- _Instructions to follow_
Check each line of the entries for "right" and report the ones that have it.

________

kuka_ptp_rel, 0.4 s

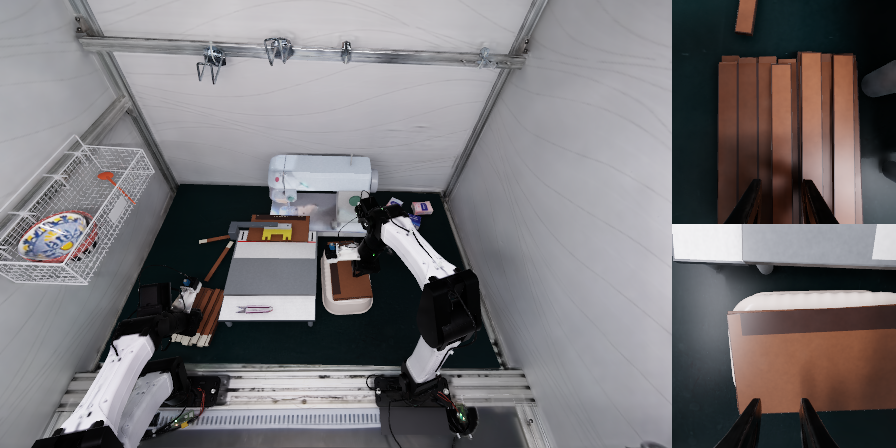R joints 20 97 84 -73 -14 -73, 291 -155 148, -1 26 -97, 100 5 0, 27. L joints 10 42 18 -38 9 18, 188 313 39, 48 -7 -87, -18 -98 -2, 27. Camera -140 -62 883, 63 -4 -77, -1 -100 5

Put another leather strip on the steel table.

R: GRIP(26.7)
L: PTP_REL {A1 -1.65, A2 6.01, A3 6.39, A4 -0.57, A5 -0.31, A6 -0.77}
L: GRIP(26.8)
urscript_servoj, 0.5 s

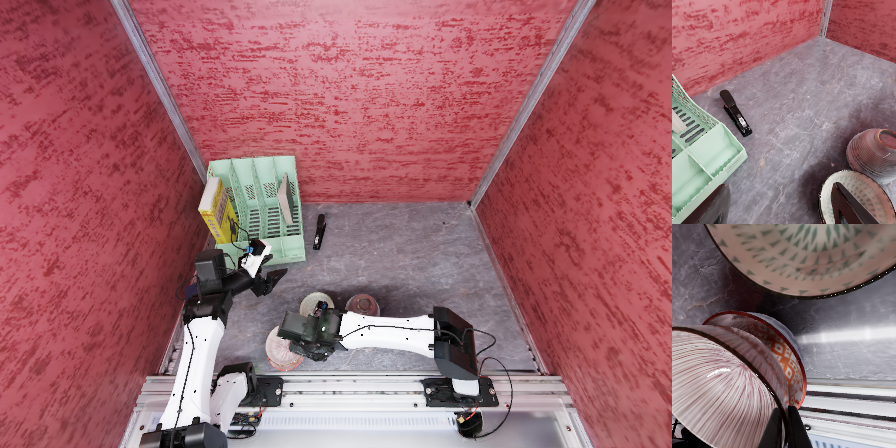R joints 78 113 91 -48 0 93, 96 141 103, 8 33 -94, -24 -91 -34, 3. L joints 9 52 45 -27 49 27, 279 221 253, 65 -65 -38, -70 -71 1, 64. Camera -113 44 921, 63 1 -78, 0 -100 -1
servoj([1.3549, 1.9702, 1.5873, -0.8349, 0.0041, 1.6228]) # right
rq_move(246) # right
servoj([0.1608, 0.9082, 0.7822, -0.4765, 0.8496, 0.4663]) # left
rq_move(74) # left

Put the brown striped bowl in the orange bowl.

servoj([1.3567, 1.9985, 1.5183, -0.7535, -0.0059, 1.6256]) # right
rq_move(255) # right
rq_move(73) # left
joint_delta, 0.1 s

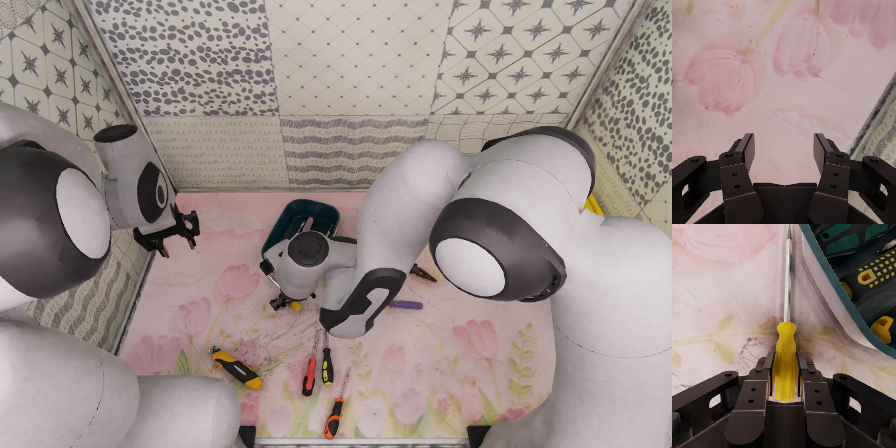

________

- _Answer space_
servoj([1.3549, 1.9702, 1.5873, -0.8349, 0.0041, 1.6228]) # right
rq_move(246) # right
servoj([1.3567, 1.9985, 1.5183, -0.7535, -0.0059, 1.6256]) # right
rq_move(255) # right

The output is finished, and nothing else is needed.